David Brooks wrote that leaders tend to perform best when they are humble. To some, this seems counter-intuitive, because in order to be successful at something we must think we are capable of getting the job done. Jim Collins, in his book about management (Good to Great), came to the same conclusion as Brooks. He said great leaders have two things in common: humility and an iron will.

It is often the case that children of successful parents fail to match the achievements of their mothers or fathers. Usually, the explanation is the parents were too demanding and the children grew up feeling they could never live up to the lofty expectations. In his autobiography Thomas Watson Jr. wrote about the transformative experience in his life, which came when he left the Air Force. His commanding general, Hap Arnold, said: “I guess you will go on to become CEO of IBM.” Watson said until then he had never thought about this prospect. But, he had so much respect for Arnold that he reasoned: ‘If he thinks I can do it, maybe I can.’ Talking about his father (Thomas Watson,Sr.) he said “he covered me like a wet blanket.” When he was 13 years old he suffered from clinical depression.

The junior Watson did end up running IBM and he was the one who brought the company into the computer business.

The reason humility is so important for success is that we must be capable of assessing our strengths and weaknesses. When Barack Obama entered the White House he was often compared with Abraham Lincoln, who had filled his cabinet with people who had been his political enemies. Doris Kearns had written a bestseller about this (Team of Rivals). Obama had allegedly shown the same self-assurance when he surrounded himself with strong-willed individuals, such as Larry Summers, Paul Volcker, and Rahm Emanuel.

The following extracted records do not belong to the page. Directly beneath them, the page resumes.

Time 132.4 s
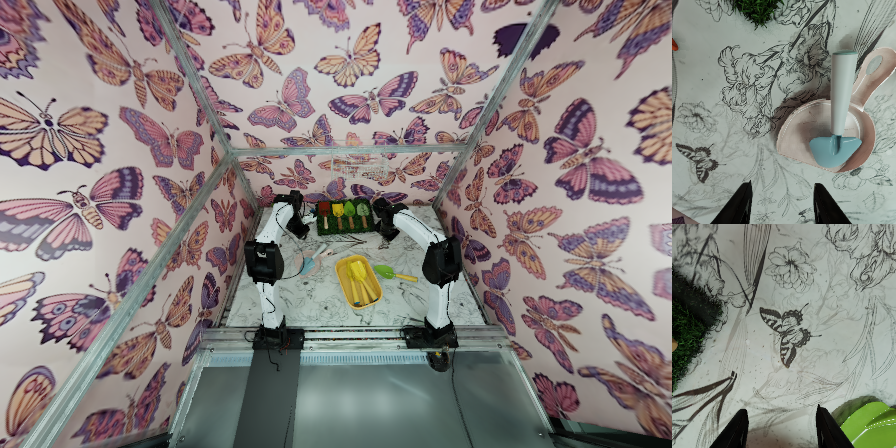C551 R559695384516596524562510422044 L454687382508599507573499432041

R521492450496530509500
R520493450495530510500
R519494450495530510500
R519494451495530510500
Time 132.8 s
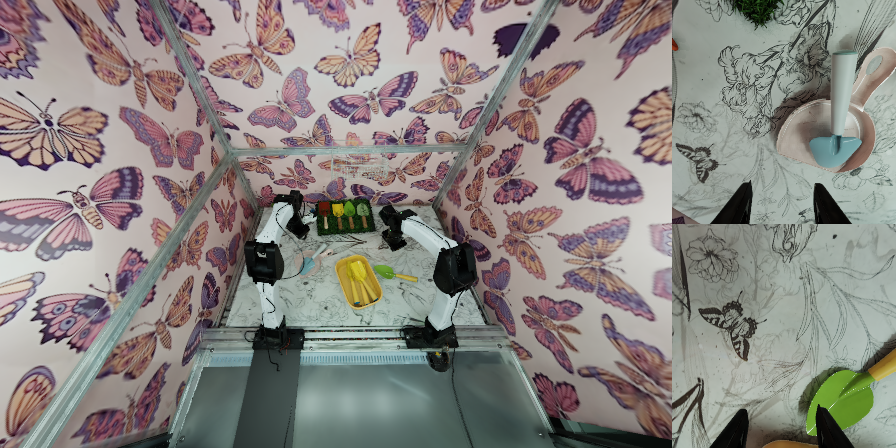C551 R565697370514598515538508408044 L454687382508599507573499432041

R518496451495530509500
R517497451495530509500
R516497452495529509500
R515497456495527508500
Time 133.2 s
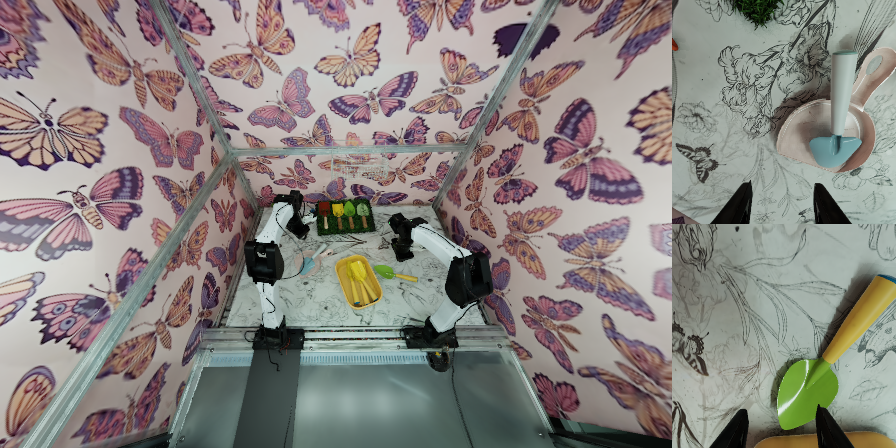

Most of Obama’s original team is now gone. Matthew Continetti writes in the Weekly Standard (The Worst White House Aide) that the “revivalists” have defeated the’survivalists.’Obama has retreated into the inner circle, which consists of those he feels he can really trust. The one who Continetti calls the worst adviser is Valerie Jarrett. She is the one who wanted Obama to go to Copenhagen to try to get the International Olympic Committee to choose Chicago for the 2016 Olympics (they chose Rio instead). She is the one who hired Van Jones, the environmentalist, who was later fired, in part because he was a 2001 “truther.”

Revivalists want Obama to be true to his convictions, whereas survivalists wanted him to succeed in politics through compromise. Emanuel, for example, advised against shutting down Guantanamo and pushing ahead with Obamacare.

Continetti writes that Jarrettt has stated she bonded with Obama because they both spent time abroad when they were children (she in Iran and he in Indonesia). That experience made them look at America from a different perspective. America is one of many countries, not the center of the universe.

Continetti suspects the bond exists also because Jarrett tells Obama what he wants to hear. She says Obama is always bored because he is so much more talented than the ordinary person. He presumably was never happy is his previous jobs because they were too small for him. What can he do now that he is president of the United States? Is he still hoping for a bigger job?

In any event, Obama does not seem to derive much satisfaction from governing America. It is too frustrating and messy. Campaigning provides the opportunity to tell a cleaner story. The solution to America’s problems is income equality.